Why people get this wrong. Other workflow engines and the wider Serverless
Workflow ecosystem expose task types like http or parallel. In Zigflow an
HTTP request is a call, concurrency is a fork and a delay is a wait.
Incorrect: an http: task
do:
- fetchUser:
http:
url: https://api.example.com/users/2
Correct: a call: http task
do:
- fetchUser:
call: http
with:
method: get
endpoint: https://api.example.com/users/2
Use this mapping when a task type from elsewhere does not exist in Zigflow:
| Habit from elsewhere | Zigflow equivalent |
|---|---|
http: task | call: http |
function: task | call: activity |
parallel: task | fork |
delay: task | wait |
emit: task | no equivalent, not supported |
url instead of endpoint
An HTTP call addresses its target with endpoint, not url. There is no
url property. The name comes from the Serverless Workflow specification, but
most HTTP tooling calls it a URL, so url is a frequent slip.
# Incorrect: url is not a recognised field, endpoint is missing
with:
method: post
url: https://api.example.com/orders
# Correct
with:
method: post
endpoint: https://api.example.com/orders
Unsupported constructs are rejected, not ignored. Zigflow validates a workflow
before it runs and fails with messages such as unsupported task type or
unsupported call type. A feature being present in the CNCF Serverless
Workflow specification does not mean Zigflow implements it. When in doubt,
check the task reference.
2. Expression syntax and runtime variables
Runtime expressions are jq (via gojq) wrapped in
${ ... }. A string without ${ } is a literal value, not an expression.
Why people get this wrong. Every templating tool uses a different wrapper.
GitHub Actions uses ${{ }}, Jinja and Handlebars use {{ }}, and the jq
command line uses a bare . or $. path. None of these work in Zigflow.
Incorrect: the wrong wrappers
set:
a: '{{ $input.name }}' # Jinja or Handlebars
b: '${{ $input.name }}' # GitHub Actions
c: '$.input.name' # bare jq path
Correct: ${ ... }
set:
greeting: ${ $input.name }
Invented runtime variables
Only five variables exist in an expression: $context, $data, $env,
$input and $output. Names such as $workflow, $task, $steps, $vars
or $now do not exist and fail at evaluation.

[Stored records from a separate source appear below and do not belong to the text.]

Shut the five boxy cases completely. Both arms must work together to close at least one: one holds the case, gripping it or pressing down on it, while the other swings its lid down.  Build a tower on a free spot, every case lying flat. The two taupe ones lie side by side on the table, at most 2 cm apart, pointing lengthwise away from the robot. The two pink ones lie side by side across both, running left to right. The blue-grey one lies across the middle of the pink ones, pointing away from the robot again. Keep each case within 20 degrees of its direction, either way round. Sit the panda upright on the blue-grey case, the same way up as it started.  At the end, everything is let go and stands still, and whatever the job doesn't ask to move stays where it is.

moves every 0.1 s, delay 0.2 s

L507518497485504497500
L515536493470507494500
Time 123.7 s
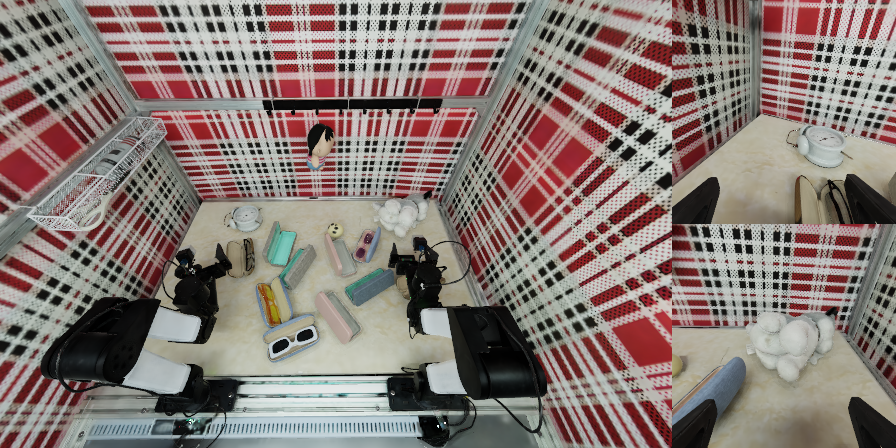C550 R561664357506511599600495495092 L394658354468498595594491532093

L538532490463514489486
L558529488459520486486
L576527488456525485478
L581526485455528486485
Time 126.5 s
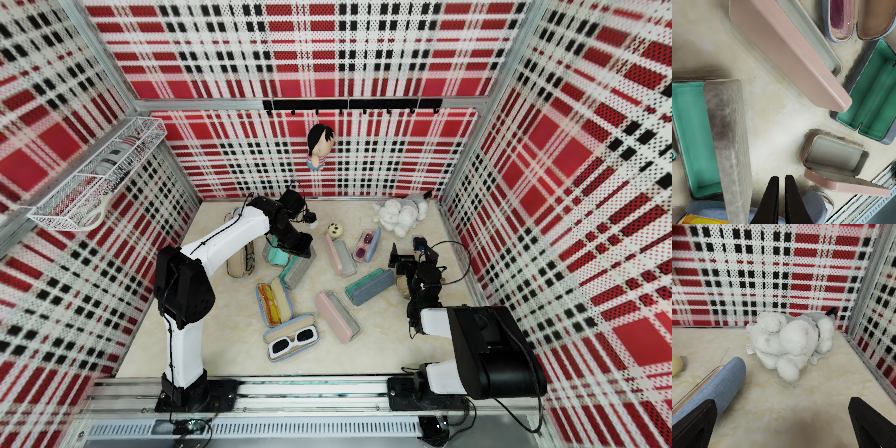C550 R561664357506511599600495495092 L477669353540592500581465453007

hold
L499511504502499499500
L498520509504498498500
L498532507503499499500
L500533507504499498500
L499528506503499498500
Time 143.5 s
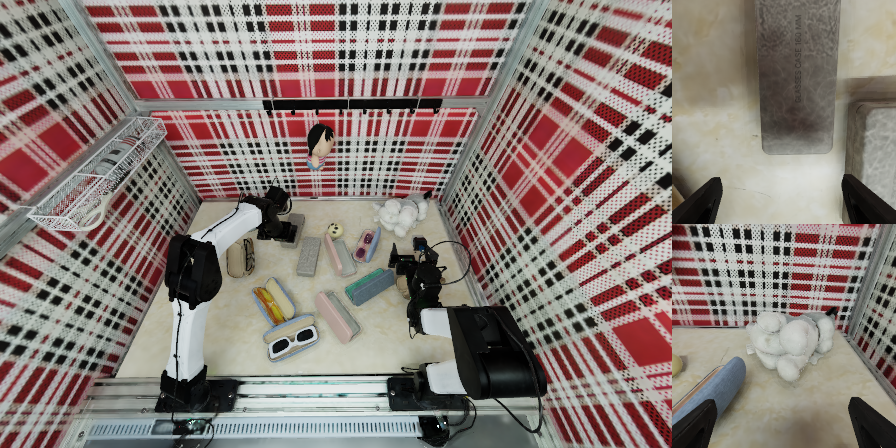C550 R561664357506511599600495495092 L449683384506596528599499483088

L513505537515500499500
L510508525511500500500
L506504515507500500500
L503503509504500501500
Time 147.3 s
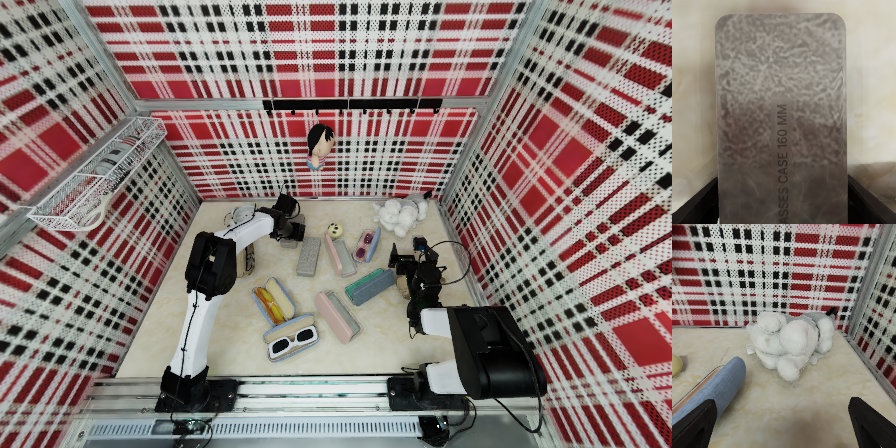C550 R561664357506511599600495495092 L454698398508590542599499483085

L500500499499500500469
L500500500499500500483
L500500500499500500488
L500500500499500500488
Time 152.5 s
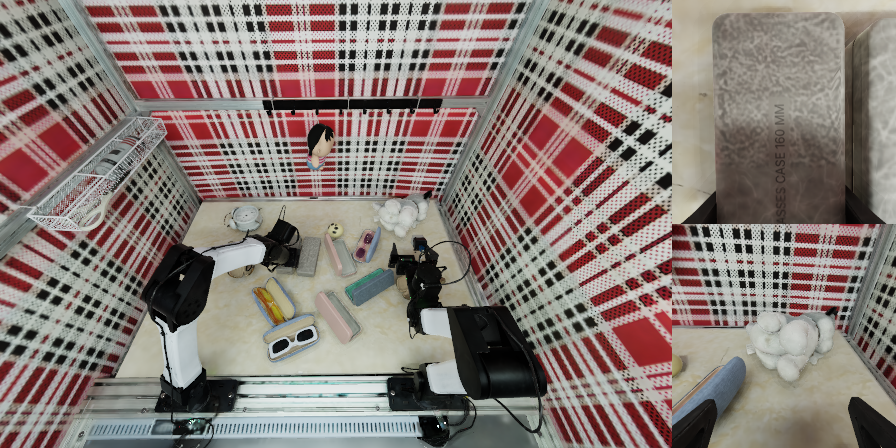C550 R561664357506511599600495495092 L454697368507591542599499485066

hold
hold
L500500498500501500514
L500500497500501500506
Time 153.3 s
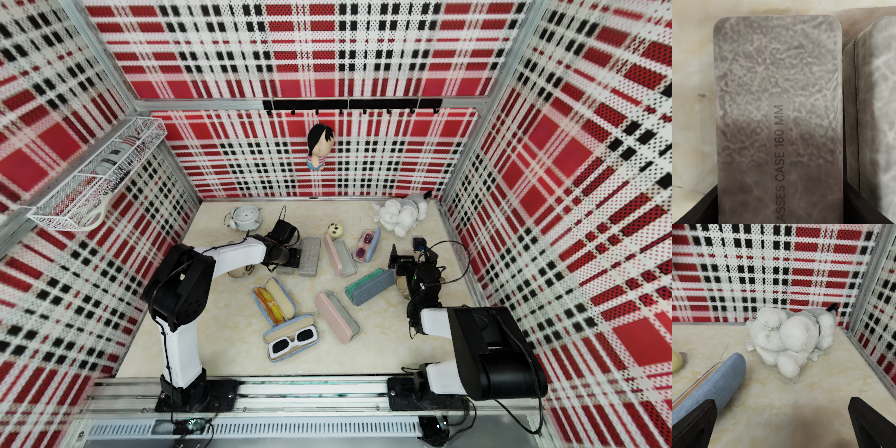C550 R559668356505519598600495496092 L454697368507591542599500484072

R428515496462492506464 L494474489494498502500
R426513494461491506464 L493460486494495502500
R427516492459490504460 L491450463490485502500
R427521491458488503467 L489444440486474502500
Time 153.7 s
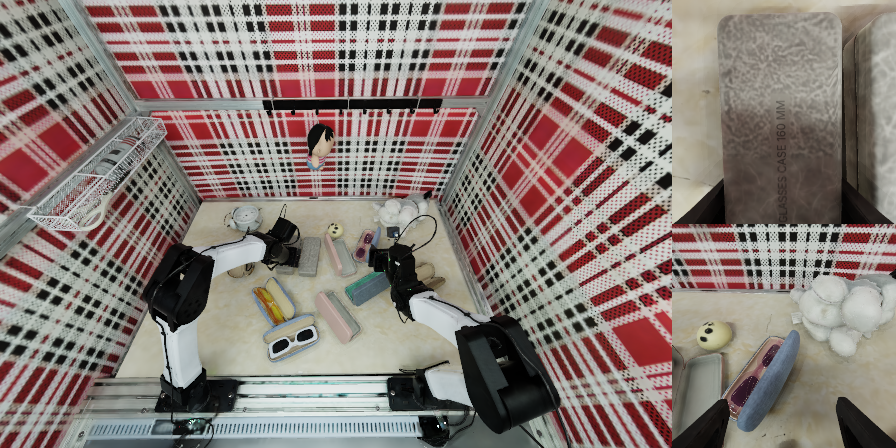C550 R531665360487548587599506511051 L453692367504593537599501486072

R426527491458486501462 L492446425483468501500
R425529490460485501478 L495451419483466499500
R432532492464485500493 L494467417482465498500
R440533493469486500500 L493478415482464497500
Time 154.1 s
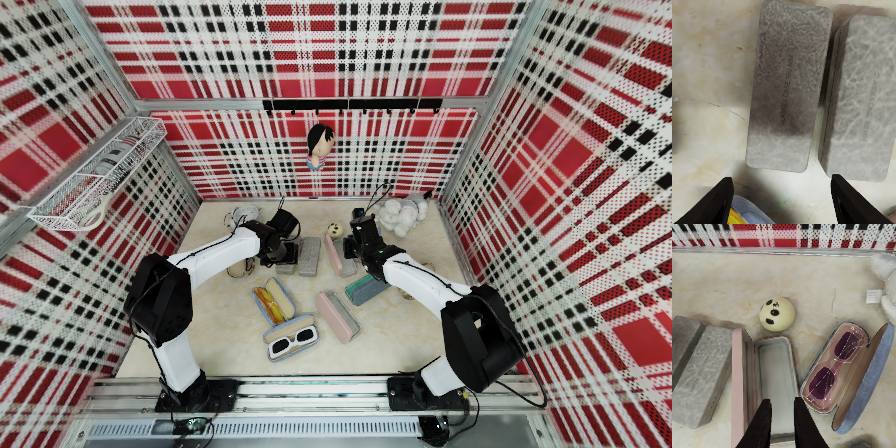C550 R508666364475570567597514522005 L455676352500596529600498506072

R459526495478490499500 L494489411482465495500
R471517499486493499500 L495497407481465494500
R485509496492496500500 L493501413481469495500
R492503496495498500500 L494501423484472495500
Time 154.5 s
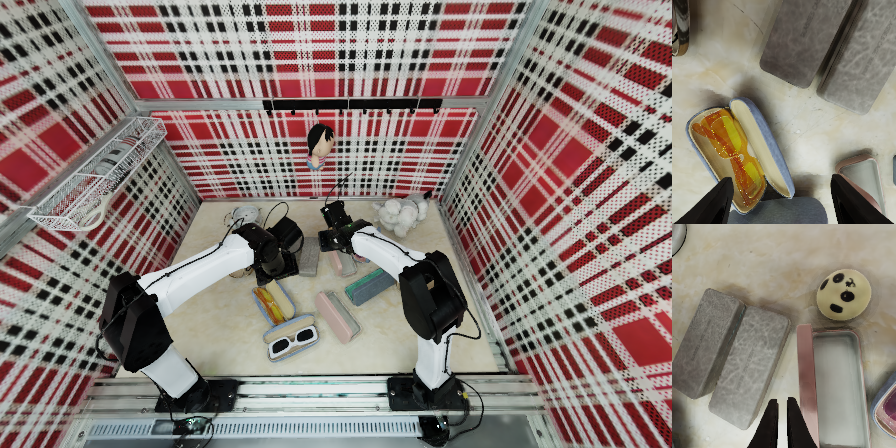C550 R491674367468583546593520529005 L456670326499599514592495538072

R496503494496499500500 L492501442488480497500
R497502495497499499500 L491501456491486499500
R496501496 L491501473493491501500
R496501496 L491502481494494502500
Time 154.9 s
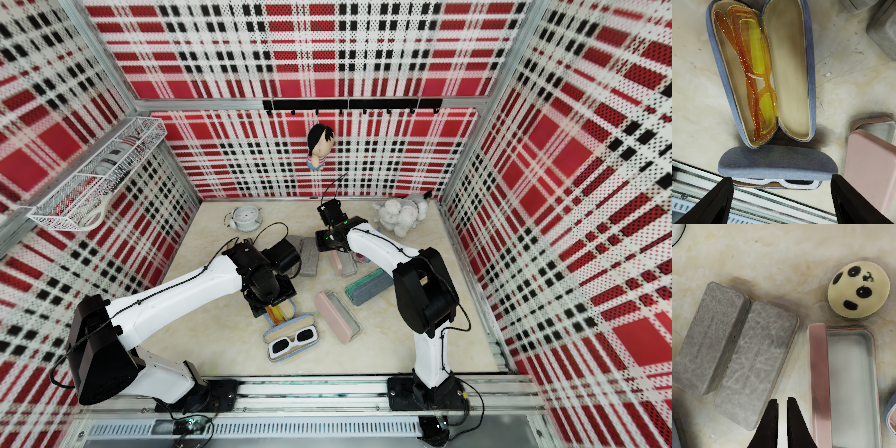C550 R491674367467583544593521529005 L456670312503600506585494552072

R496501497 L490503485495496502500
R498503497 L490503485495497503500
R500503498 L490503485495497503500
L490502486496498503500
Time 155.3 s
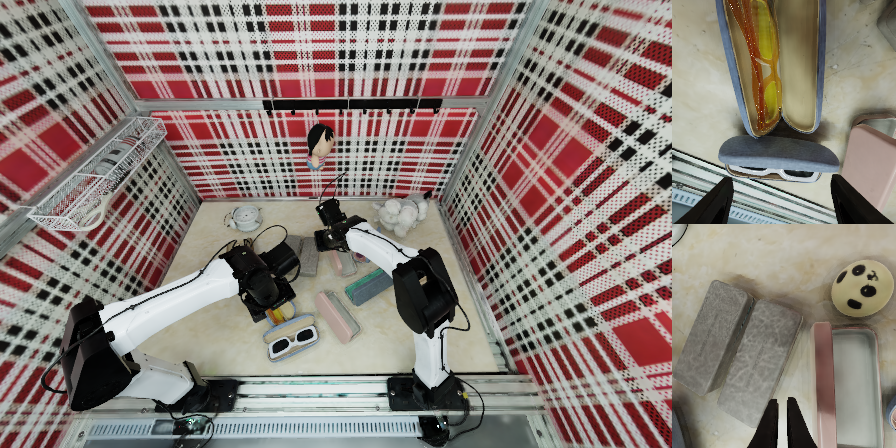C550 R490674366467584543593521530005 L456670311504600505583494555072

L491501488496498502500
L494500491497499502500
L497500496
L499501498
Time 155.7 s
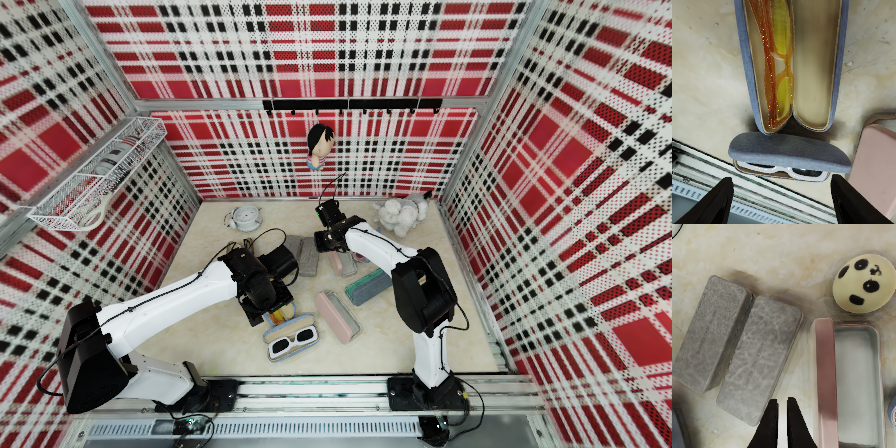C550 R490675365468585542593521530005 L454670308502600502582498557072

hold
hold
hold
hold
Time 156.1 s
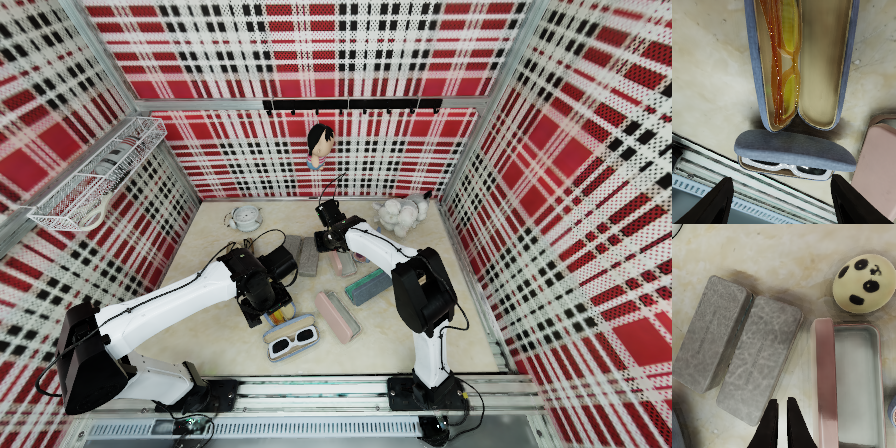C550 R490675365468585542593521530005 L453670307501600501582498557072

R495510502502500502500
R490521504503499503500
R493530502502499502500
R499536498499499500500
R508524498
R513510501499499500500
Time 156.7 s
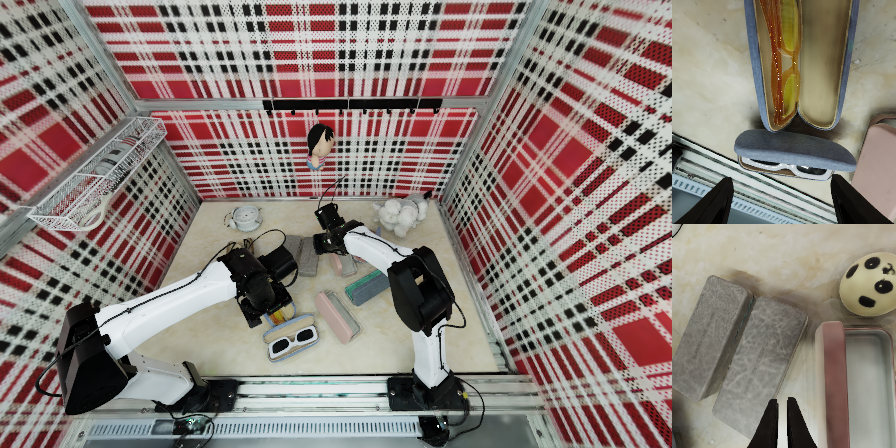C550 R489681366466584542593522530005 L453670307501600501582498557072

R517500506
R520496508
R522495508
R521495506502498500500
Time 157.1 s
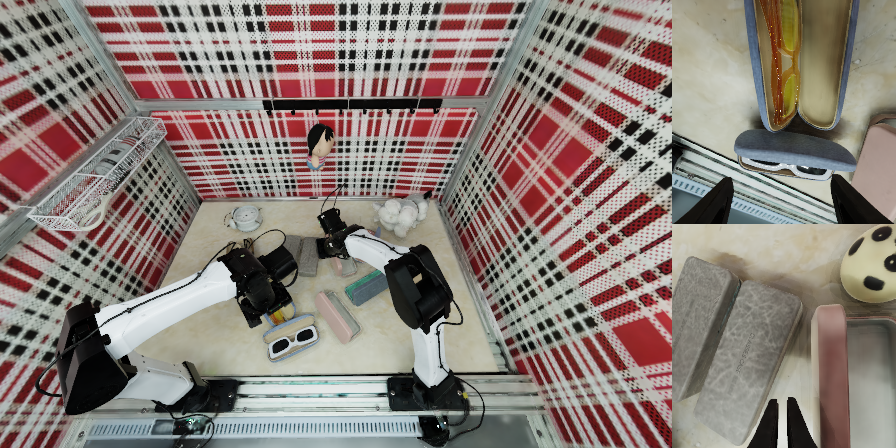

There is no $now. Use ${ timestamp } or ${ timestamp_iso8601 }, and only
inside a set task, so the value is stable across
Temporal replays. See section 5 below.
Map the common invented variables to the real ones:
| Invented variable | Use instead |
|---|---|
$workflow, $workflow.id | $data.workflow, $data.workflow.workflow_execution_id |
$task, $steps | $output for the last task, or $data.<taskName> by name |
$vars | $context for exported data, $data for workflow state |
$now | ${ timestamp } or ${ timestamp_iso8601 } inside a set task |
3. Misreading the data-flow model
These four mistakes are the same root confusion between Zigflow's two data channels. Data Flow explains the model with worked examples. This is the short version.
- Confusing
exportandoutput.output.asshapes$output, the result that flows to the next task and that the workflow returns.export.aswrites to$context, which persists for later tasks. They are different channels. - Assuming
exportmerges into$context. Eachexport.asreplaces$contextwholesale. To add to it without losing earlier values, merge explicitly with${ $context + { ... } }. - Reading
$outputafter intervening tasks.$outputonly holds the most recent task's result. To use a value several steps later,exportit to$context. - Expecting outputs to flow through a task's input. A task does not
automatically receive the previous task's result as its working input. Chain
results explicitly through
$output, or read a named result from$data.<taskName>.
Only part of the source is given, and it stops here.